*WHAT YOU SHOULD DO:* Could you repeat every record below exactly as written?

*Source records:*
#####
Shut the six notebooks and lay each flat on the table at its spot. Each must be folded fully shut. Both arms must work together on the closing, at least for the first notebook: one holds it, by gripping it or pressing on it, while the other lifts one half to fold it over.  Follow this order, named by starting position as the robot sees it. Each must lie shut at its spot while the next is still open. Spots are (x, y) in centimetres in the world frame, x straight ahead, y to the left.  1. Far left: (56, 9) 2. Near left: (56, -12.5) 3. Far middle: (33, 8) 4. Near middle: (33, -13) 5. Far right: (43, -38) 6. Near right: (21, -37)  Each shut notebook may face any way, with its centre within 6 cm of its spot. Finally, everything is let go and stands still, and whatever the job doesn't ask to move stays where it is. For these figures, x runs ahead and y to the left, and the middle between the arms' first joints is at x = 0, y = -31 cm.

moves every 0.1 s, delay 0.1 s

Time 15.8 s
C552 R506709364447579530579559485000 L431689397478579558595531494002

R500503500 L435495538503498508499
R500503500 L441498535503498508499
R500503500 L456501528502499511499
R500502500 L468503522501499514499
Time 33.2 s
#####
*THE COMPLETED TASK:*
Shut the six notebooks and lay each flat on the table at its spot. Each must be folded fully shut. Both arms must work together on the closing, at least for the first notebook: one holds it, by gripping it or pressing on it, while the other lifts one half to fold it over.  Follow this order, named by starting position as the robot sees it. Each must lie shut at its spot while the next is still open. Spots are (x, y) in centimetres in the world frame, x straight ahead, y to the left.  1. Far left: (56, 9) 2. Near left: (56, -12.5) 3. Far middle: (33, 8) 4. Near middle: (33, -13) 5. Far right: (43, -38) 6. Near right: (21, -37)  Each shut notebook may face any way, with its centre within 6 cm of its spot. Finally, everything is let go and stands still, and whatever the job doesn't ask to move stays where it is. For these figures, x runs ahead and y to the left, and the middle between the arms' first joints is at x = 0, y = -31 cm.

moves every 0.1 s, delay 0.1 s

Time 15.8 s
C552 R506709364447579530579559485000 L431689397478579558595531494002

R500503500 L435495538503498508499
R500503500 L441498535503498508499
R500503500 L456501528502499511499
R500502500 L468503522501499514499
Time 33.2 s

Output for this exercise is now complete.